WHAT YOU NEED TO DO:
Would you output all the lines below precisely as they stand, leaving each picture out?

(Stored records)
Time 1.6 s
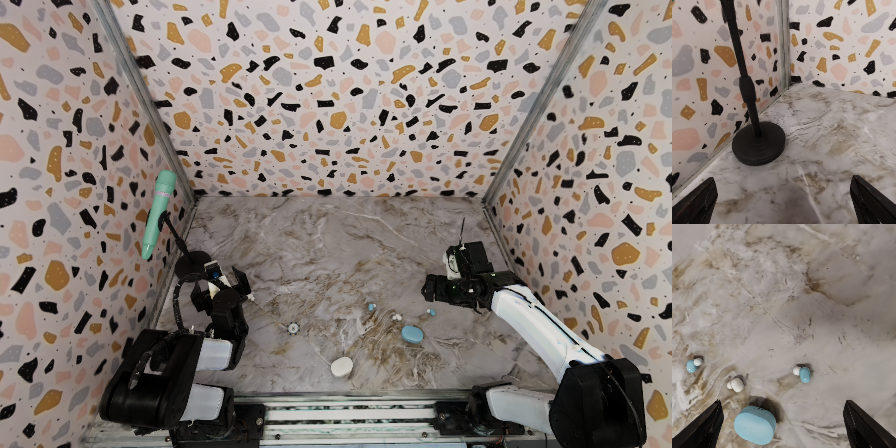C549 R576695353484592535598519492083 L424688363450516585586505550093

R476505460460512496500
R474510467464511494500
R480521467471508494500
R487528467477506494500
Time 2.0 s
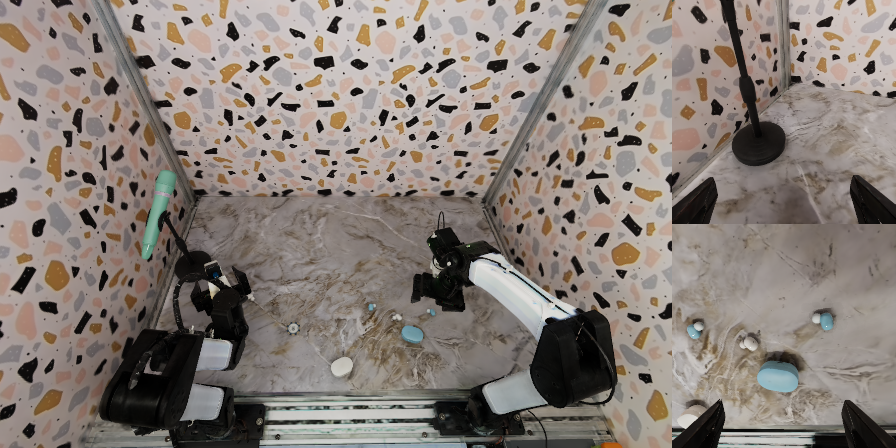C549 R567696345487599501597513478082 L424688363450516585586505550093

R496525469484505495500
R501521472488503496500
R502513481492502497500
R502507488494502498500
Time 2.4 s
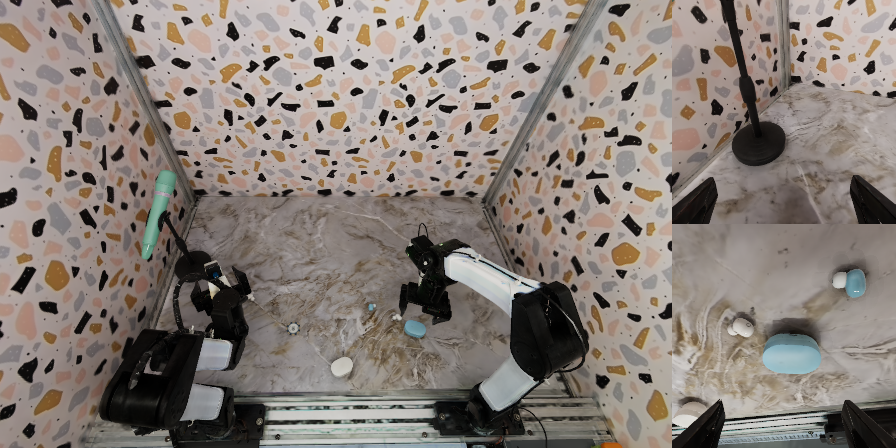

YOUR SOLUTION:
Time 1.6 s
C549 R576695353484592535598519492083 L424688363450516585586505550093

R476505460460512496500
R474510467464511494500
R480521467471508494500
R487528467477506494500
Time 2.0 s
C549 R567696345487599501597513478082 L424688363450516585586505550093

R496525469484505495500
R501521472488503496500
R502513481492502497500
R502507488494502498500
Time 2.4 s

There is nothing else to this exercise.